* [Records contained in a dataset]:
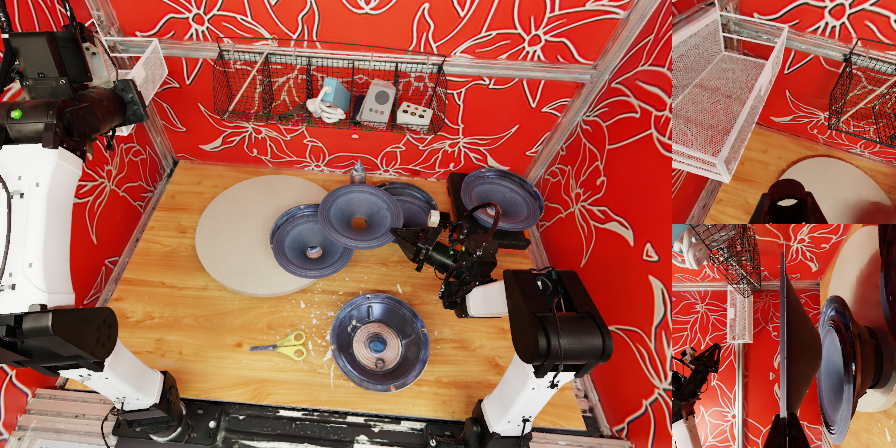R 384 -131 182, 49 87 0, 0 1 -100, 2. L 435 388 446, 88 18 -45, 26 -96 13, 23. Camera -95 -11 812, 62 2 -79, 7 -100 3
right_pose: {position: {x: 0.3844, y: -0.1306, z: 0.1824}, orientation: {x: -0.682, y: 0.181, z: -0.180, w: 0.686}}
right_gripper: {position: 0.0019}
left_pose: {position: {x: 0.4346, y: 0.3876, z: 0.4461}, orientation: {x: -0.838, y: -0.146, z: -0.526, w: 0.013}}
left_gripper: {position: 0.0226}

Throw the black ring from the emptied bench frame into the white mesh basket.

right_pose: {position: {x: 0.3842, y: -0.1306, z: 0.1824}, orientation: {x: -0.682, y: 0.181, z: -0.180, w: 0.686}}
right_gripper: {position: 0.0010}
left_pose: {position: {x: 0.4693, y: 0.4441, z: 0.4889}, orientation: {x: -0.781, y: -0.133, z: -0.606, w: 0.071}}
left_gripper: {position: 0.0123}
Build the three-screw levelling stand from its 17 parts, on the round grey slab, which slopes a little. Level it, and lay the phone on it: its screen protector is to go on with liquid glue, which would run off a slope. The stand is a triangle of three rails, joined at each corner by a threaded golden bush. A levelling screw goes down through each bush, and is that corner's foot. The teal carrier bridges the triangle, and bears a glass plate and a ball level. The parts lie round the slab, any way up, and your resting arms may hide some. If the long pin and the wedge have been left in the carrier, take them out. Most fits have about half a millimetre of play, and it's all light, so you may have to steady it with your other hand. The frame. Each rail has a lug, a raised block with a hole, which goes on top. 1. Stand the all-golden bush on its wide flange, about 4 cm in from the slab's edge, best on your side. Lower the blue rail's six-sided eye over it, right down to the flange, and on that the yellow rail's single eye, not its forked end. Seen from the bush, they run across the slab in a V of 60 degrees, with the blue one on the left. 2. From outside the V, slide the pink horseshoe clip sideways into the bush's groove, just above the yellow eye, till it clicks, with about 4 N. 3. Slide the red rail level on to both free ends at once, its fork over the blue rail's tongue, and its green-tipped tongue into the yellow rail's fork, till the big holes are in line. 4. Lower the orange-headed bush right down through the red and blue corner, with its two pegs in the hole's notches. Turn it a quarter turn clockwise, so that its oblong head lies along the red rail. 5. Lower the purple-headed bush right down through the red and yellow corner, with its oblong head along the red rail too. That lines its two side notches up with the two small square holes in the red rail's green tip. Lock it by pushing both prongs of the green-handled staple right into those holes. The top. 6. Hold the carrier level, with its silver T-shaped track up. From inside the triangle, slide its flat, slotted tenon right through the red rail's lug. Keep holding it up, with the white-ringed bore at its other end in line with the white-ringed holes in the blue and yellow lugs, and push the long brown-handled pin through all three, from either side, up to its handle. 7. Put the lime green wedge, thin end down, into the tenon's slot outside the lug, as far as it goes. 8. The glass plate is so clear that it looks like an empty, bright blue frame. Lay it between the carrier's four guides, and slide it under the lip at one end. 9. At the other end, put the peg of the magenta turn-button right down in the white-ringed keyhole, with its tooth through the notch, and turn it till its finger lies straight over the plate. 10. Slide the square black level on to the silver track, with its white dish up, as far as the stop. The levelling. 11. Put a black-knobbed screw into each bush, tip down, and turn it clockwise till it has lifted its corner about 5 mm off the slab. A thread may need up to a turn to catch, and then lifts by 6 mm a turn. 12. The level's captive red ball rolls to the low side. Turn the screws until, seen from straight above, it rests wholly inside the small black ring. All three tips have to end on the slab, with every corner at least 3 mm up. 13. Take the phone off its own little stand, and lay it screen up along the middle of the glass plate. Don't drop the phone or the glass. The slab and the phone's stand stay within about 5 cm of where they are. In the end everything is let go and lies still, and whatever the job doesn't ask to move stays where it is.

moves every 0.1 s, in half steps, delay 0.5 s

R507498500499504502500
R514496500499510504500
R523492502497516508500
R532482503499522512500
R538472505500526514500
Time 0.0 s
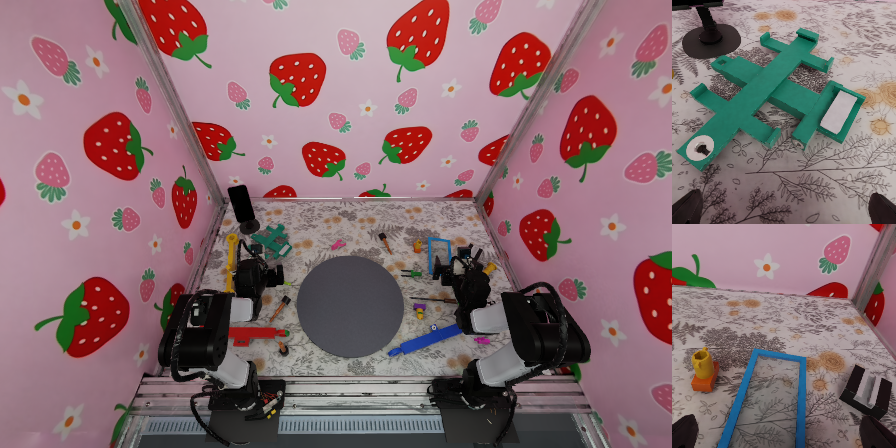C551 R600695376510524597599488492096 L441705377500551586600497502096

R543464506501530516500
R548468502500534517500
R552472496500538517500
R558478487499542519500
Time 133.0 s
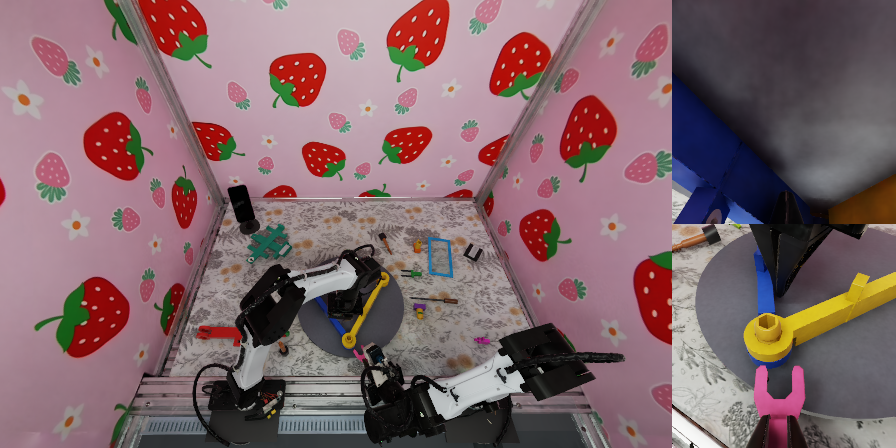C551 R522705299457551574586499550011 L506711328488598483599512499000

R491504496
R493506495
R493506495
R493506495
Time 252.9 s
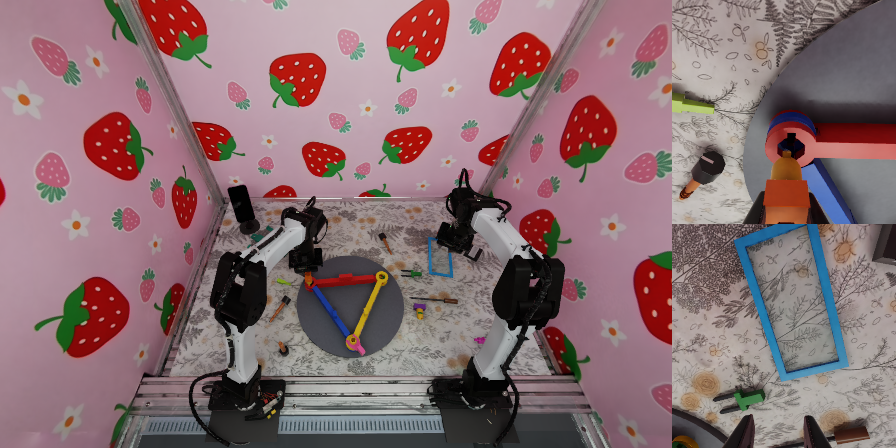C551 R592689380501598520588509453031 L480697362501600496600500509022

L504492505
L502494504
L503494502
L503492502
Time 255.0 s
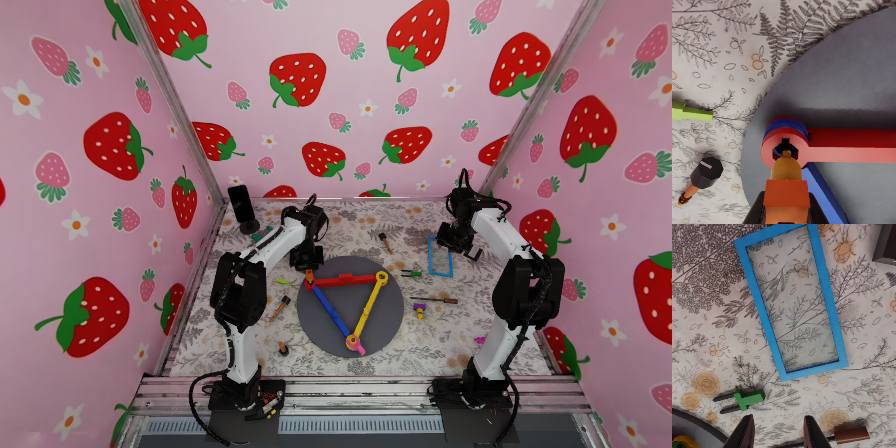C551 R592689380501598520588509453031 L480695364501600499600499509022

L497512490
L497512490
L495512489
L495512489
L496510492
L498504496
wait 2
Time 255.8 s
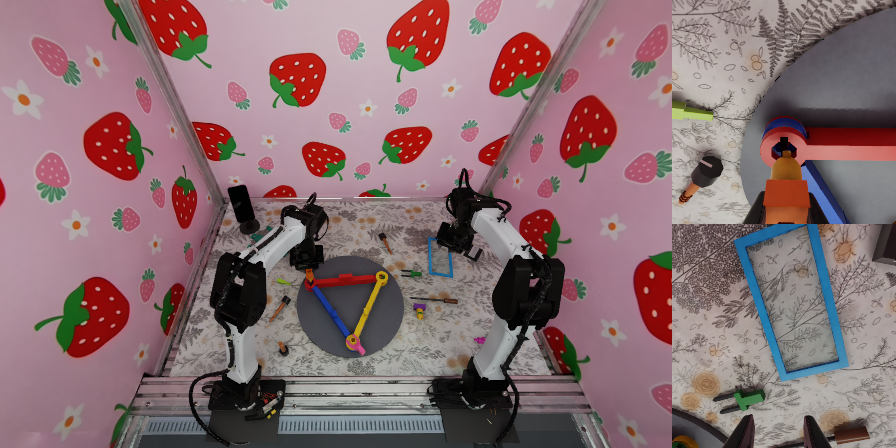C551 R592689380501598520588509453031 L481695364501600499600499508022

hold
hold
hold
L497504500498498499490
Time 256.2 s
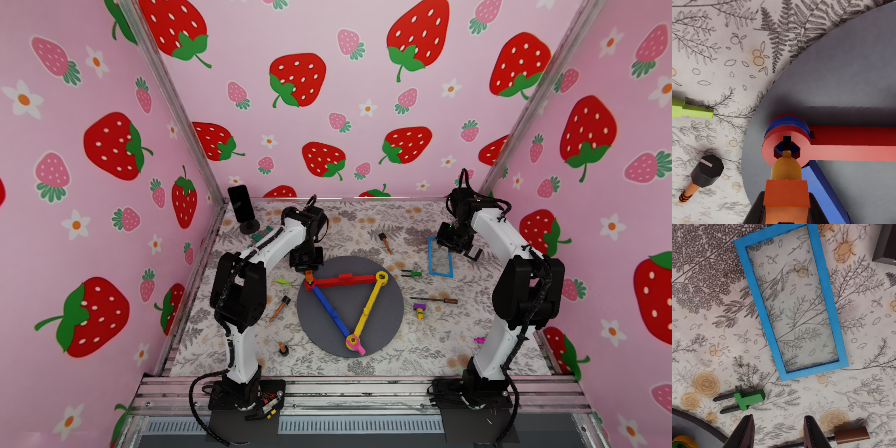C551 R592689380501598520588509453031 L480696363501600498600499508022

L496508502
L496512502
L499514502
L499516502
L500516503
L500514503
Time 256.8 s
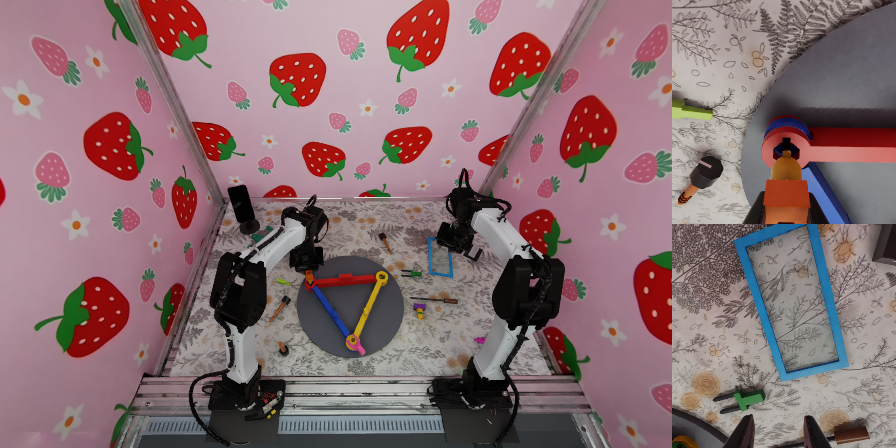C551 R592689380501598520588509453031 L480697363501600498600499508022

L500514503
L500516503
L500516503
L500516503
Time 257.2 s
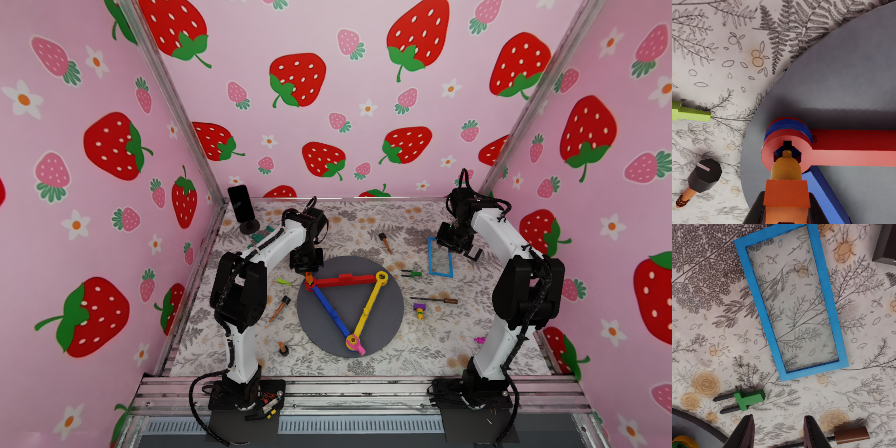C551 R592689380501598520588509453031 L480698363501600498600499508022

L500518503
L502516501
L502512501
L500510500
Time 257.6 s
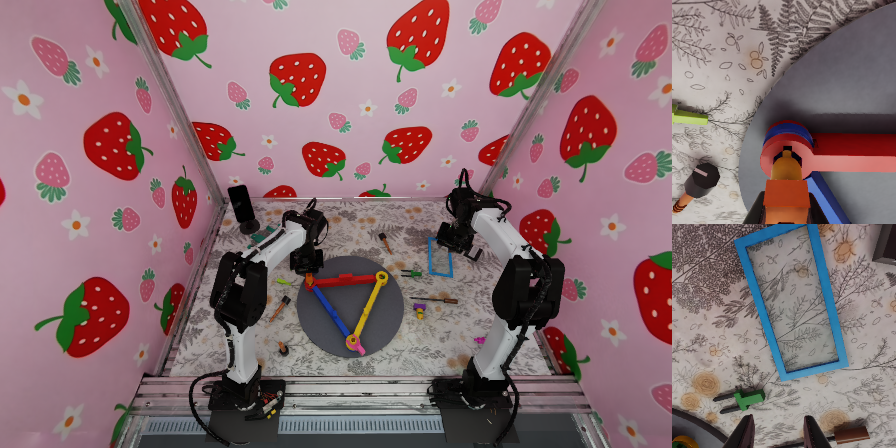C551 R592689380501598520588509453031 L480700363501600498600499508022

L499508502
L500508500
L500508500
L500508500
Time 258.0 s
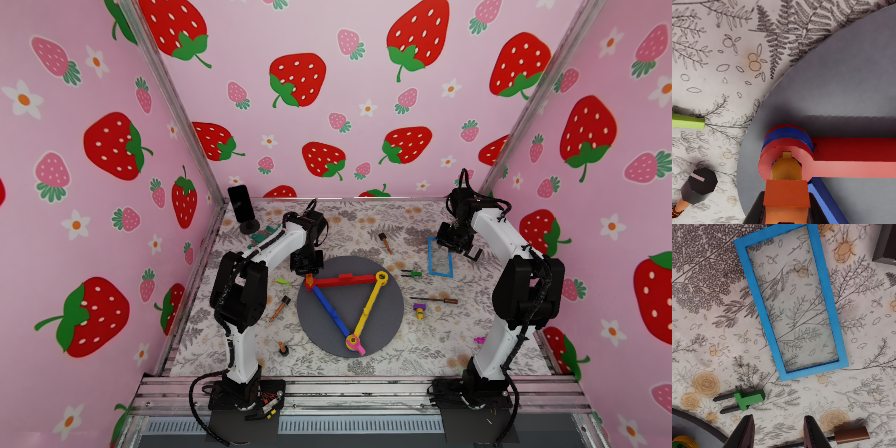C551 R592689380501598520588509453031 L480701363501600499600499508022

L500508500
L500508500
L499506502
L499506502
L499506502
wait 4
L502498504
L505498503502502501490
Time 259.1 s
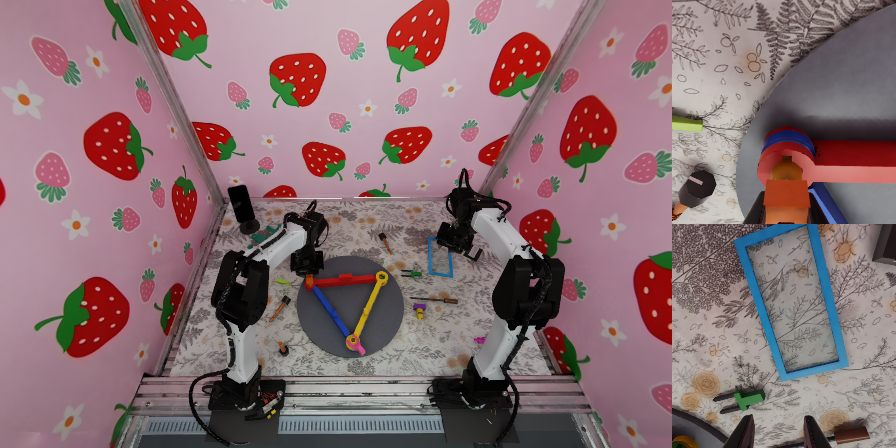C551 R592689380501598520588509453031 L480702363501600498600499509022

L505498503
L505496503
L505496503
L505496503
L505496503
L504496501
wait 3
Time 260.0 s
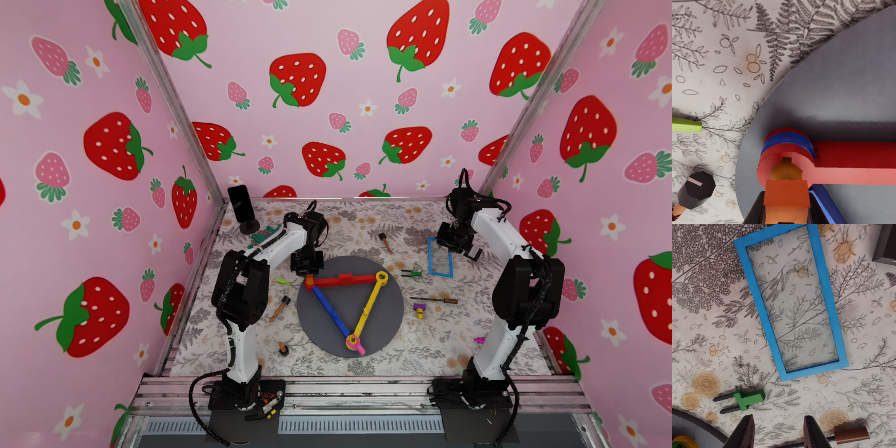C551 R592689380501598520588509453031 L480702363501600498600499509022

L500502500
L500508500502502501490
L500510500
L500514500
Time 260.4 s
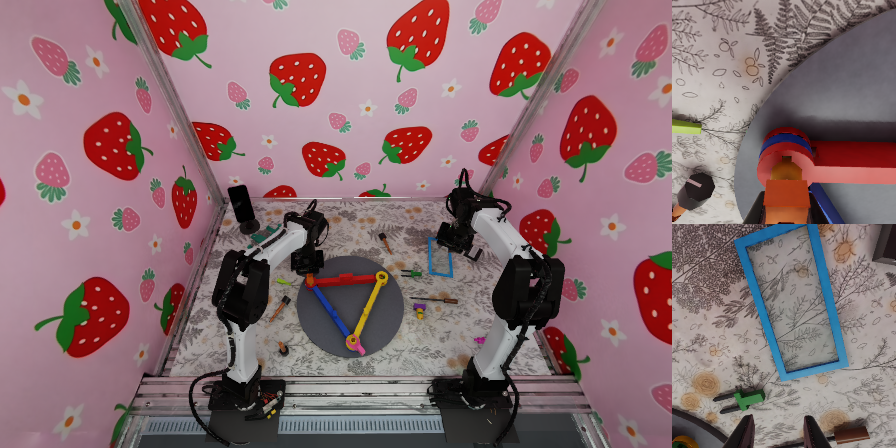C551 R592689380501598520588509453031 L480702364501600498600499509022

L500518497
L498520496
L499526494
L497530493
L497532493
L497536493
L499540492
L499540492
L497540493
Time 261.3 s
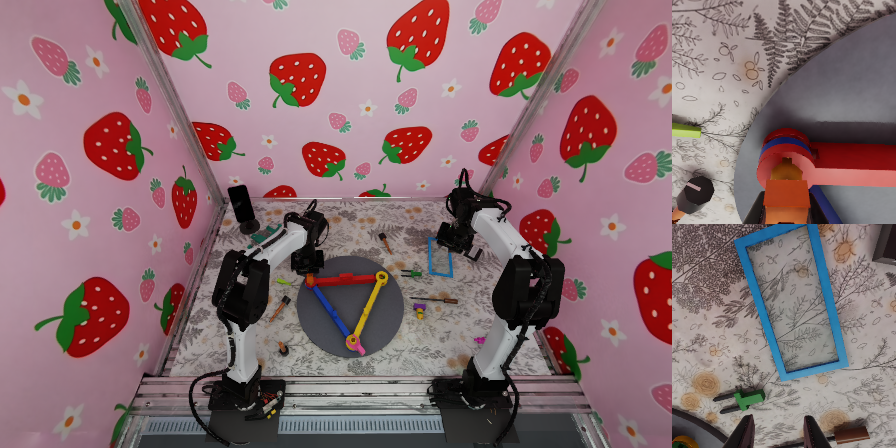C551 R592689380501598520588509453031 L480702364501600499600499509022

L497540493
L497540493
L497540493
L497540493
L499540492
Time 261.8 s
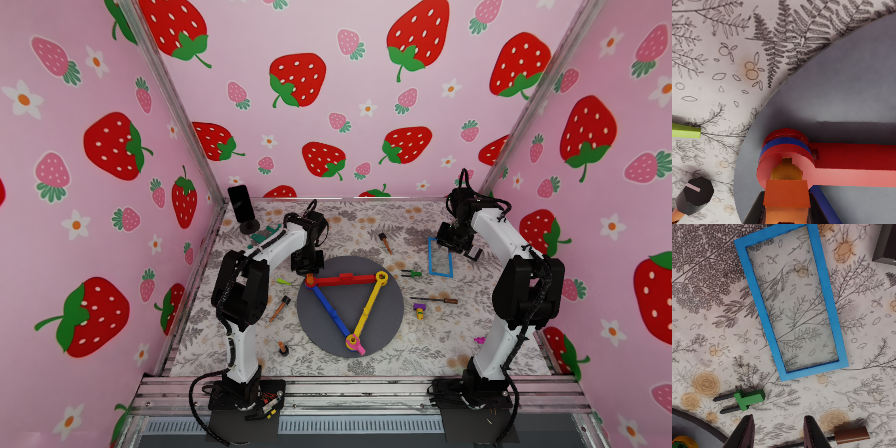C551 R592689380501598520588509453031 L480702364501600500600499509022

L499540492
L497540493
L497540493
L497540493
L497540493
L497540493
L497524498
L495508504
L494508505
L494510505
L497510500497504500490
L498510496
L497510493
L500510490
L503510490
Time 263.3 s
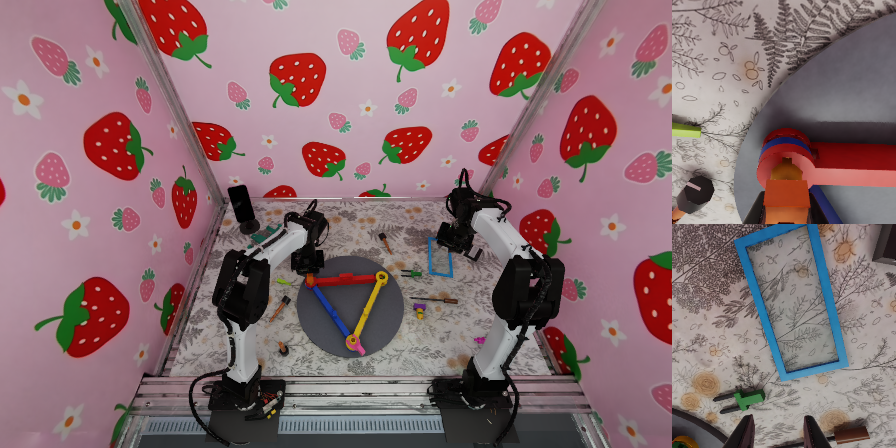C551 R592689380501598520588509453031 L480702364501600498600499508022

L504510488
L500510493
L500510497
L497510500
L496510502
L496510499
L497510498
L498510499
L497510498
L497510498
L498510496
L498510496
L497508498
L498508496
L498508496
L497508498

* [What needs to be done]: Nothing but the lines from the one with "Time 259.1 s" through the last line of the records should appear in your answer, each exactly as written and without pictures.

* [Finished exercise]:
Time 259.1 s
C551 R592689380501598520588509453031 L480702363501600498600499509022

L505498503
L505496503
L505496503
L505496503
L505496503
L504496501
wait 3
Time 260.0 s
C551 R592689380501598520588509453031 L480702363501600498600499509022

L500502500
L500508500502502501490
L500510500
L500514500
Time 260.4 s
C551 R592689380501598520588509453031 L480702364501600498600499509022

L500518497
L498520496
L499526494
L497530493
L497532493
L497536493
L499540492
L499540492
L497540493
Time 261.3 s
C551 R592689380501598520588509453031 L480702364501600499600499509022

L497540493
L497540493
L497540493
L497540493
L499540492
Time 261.8 s
C551 R592689380501598520588509453031 L480702364501600500600499509022

L499540492
L497540493
L497540493
L497540493
L497540493
L497540493
L497524498
L495508504
L494508505
L494510505
L497510500497504500490
L498510496
L497510493
L500510490
L503510490
Time 263.3 s
C551 R592689380501598520588509453031 L480702364501600498600499508022

L504510488
L500510493
L500510497
L497510500
L496510502
L496510499
L497510498
L498510499
L497510498
L497510498
L498510496
L498510496
L497508498
L498508496
L498508496
L497508498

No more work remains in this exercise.